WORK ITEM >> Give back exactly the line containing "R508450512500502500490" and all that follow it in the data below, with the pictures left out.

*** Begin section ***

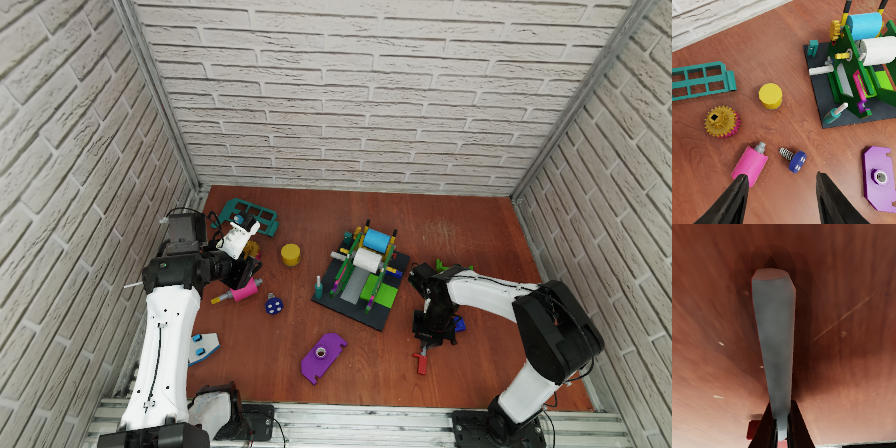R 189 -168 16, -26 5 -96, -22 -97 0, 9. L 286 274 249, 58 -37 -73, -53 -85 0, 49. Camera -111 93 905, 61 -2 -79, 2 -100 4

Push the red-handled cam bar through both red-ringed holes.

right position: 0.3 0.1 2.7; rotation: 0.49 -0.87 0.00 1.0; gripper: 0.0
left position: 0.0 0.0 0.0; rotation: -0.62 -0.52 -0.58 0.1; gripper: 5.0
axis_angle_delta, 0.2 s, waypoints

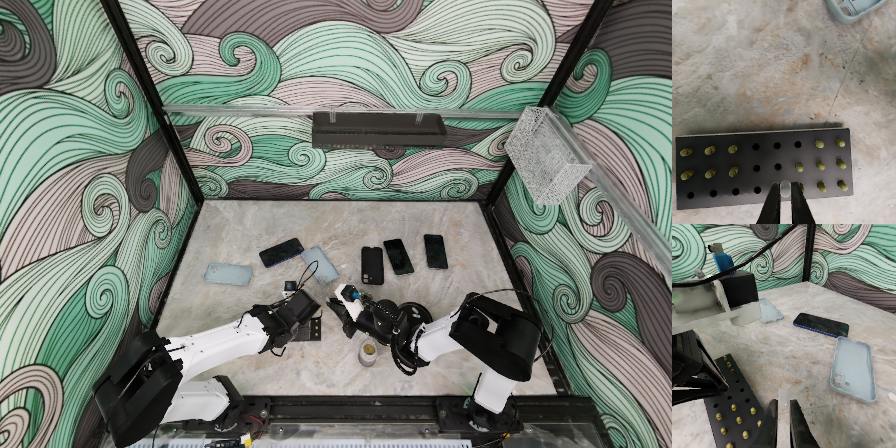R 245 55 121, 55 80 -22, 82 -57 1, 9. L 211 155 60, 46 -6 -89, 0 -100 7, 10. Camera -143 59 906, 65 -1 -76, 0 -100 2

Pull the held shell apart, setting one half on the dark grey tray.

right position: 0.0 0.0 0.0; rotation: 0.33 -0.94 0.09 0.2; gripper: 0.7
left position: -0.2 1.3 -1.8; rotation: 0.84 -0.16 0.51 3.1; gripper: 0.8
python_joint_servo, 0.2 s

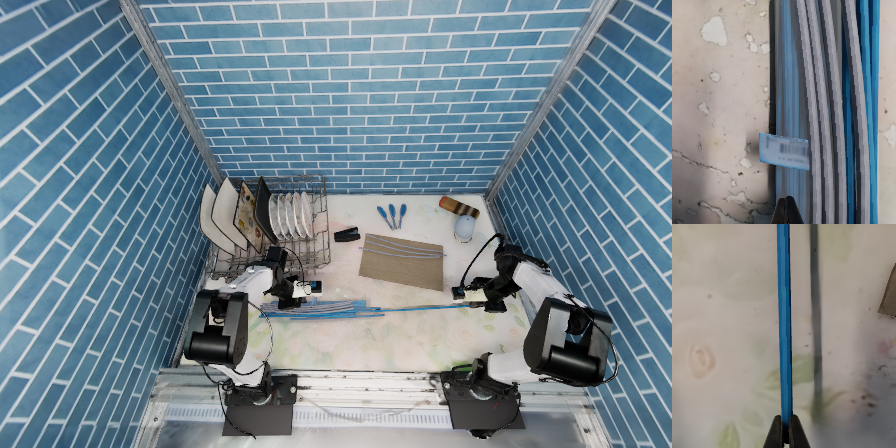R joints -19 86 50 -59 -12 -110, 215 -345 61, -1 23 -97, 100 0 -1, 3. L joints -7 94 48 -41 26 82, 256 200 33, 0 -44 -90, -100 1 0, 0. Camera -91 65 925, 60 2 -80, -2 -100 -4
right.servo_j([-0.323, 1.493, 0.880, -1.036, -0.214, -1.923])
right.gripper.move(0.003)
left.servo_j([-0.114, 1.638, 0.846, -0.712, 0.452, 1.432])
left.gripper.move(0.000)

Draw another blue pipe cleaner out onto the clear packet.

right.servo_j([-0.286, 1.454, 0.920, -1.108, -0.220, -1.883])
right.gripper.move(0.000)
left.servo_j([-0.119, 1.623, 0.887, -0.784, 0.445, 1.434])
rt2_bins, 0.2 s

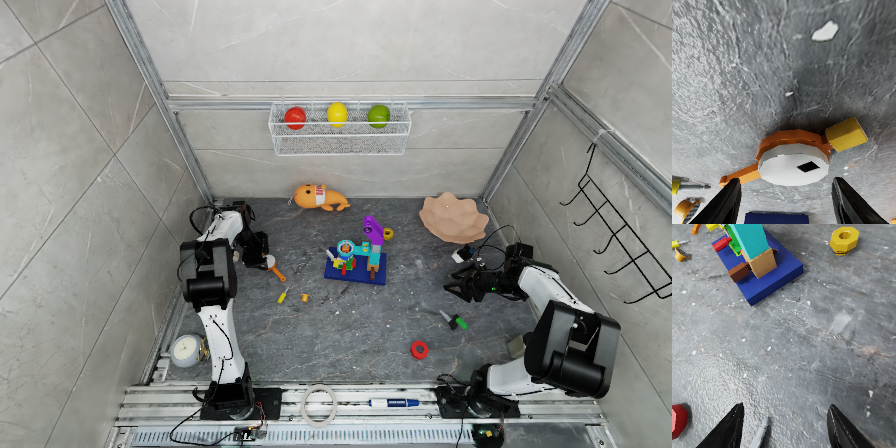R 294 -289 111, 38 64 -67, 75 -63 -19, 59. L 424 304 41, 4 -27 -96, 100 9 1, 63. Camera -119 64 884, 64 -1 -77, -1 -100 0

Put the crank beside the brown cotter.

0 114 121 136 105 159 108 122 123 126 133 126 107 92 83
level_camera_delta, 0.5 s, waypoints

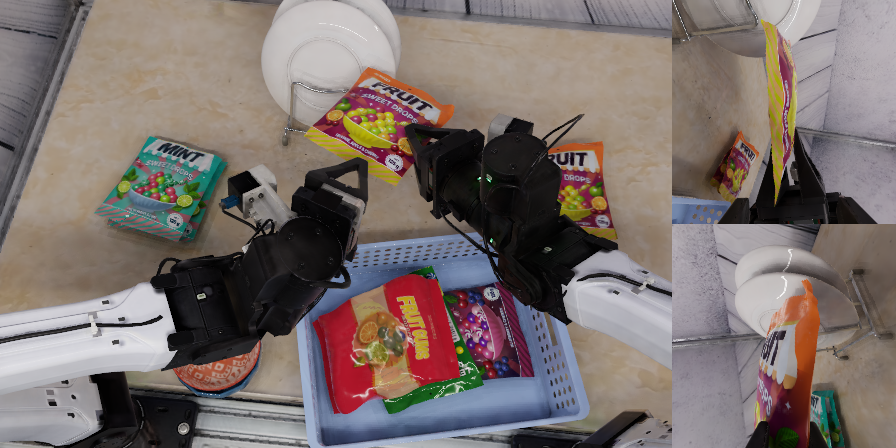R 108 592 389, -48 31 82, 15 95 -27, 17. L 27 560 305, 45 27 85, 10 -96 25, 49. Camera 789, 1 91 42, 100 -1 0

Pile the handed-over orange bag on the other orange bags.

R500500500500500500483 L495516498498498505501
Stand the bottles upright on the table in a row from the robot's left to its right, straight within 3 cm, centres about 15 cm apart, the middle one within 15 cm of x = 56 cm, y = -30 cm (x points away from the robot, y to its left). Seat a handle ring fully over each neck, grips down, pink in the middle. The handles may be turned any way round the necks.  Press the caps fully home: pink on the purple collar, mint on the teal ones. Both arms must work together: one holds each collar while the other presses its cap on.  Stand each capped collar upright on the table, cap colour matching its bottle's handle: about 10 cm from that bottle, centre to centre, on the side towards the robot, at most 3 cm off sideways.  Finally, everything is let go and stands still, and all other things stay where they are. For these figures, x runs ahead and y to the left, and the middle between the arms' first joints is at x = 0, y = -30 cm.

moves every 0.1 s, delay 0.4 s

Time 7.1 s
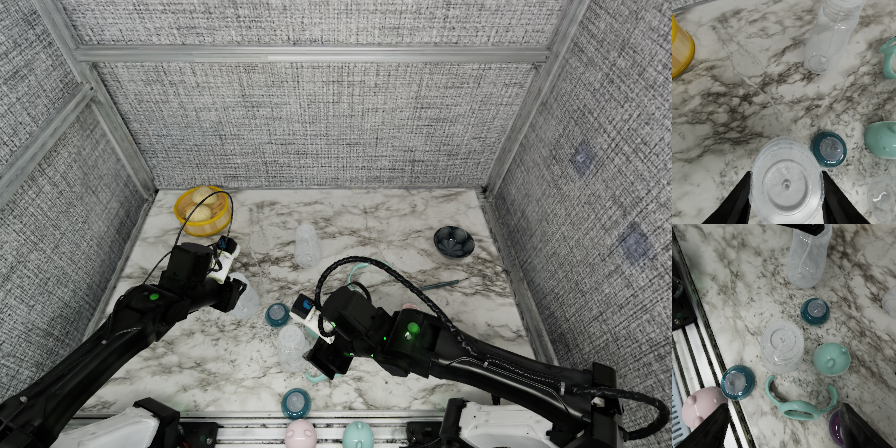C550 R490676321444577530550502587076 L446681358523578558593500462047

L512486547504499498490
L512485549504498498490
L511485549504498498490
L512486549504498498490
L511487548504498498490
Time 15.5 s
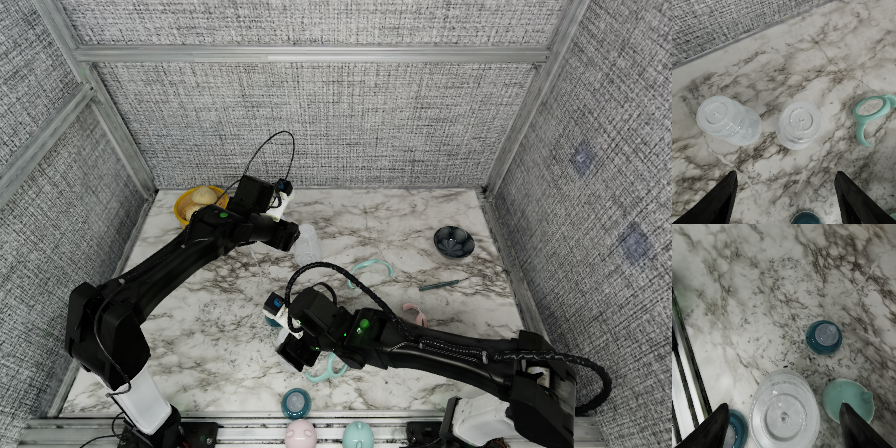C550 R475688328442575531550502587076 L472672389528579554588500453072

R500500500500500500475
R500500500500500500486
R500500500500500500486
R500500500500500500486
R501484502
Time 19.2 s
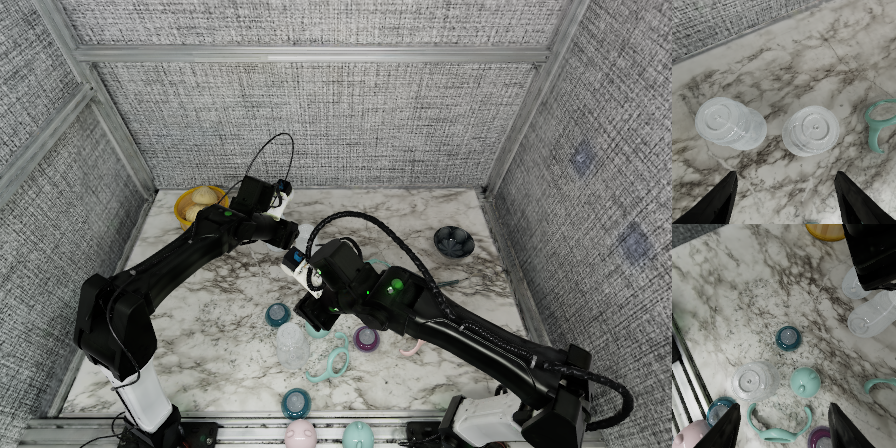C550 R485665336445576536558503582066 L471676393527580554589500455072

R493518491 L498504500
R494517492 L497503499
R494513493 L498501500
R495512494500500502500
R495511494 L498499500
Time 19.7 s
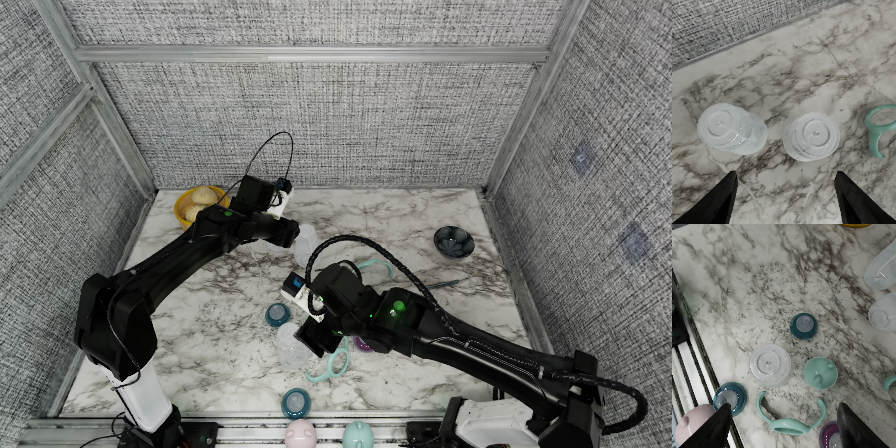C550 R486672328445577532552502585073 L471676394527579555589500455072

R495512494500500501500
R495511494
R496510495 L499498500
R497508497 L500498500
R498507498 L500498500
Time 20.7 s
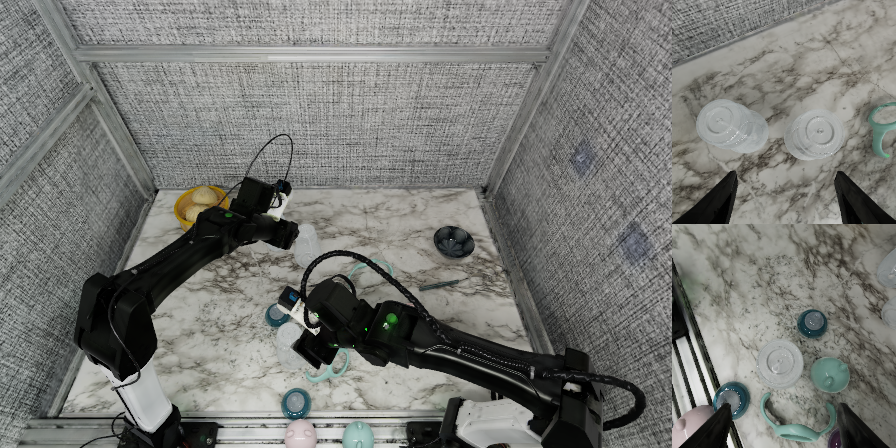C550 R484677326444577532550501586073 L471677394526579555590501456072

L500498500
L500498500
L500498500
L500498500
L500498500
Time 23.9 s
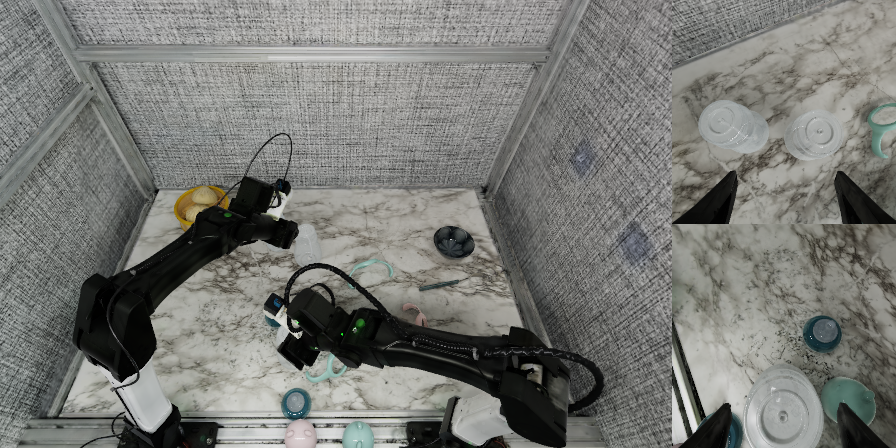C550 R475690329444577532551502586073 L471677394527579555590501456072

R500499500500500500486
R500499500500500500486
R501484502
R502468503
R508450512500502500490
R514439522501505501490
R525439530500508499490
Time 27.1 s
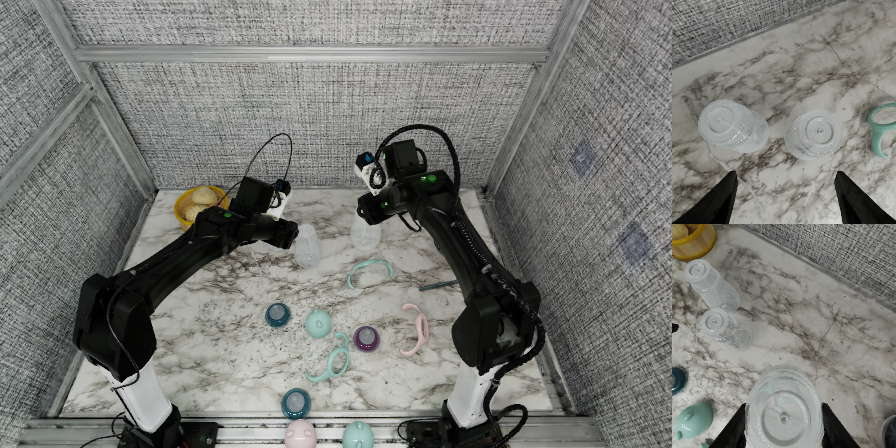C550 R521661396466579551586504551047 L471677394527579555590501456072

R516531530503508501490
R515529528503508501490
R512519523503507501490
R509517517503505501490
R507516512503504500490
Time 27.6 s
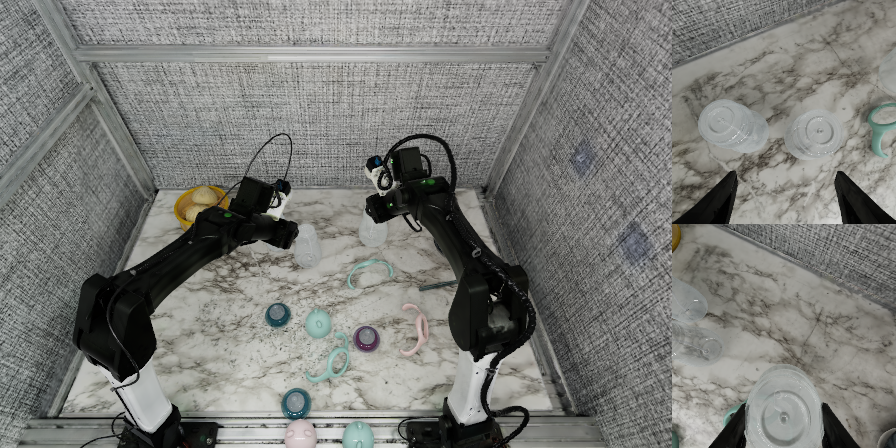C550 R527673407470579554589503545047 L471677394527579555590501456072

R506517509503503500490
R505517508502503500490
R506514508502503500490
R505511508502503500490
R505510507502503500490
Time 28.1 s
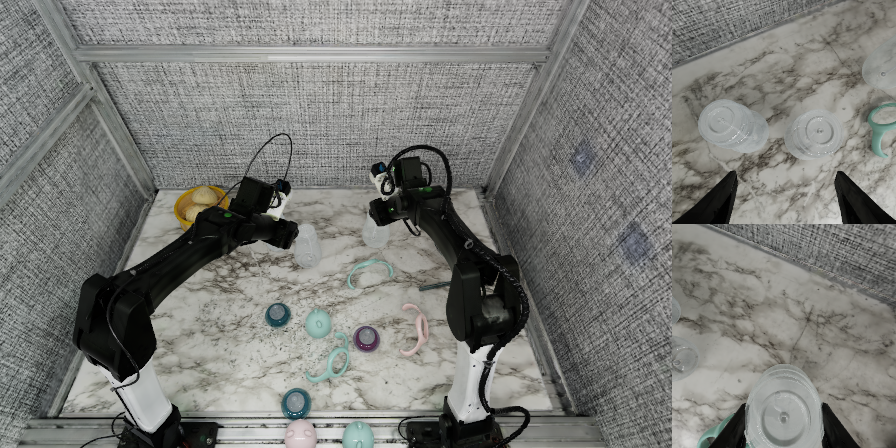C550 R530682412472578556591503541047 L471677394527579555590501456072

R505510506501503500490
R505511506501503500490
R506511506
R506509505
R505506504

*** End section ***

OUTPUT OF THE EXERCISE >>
R508450512500502500490
R514439522501505501490
R525439530500508499490
Time 27.1 s
C550 R521661396466579551586504551047 L471677394527579555590501456072

R516531530503508501490
R515529528503508501490
R512519523503507501490
R509517517503505501490
R507516512503504500490
Time 27.6 s
C550 R527673407470579554589503545047 L471677394527579555590501456072

R506517509503503500490
R505517508502503500490
R506514508502503500490
R505511508502503500490
R505510507502503500490
Time 28.1 s
C550 R530682412472578556591503541047 L471677394527579555590501456072

R505510506501503500490
R505511506501503500490
R506511506
R506509505
R505506504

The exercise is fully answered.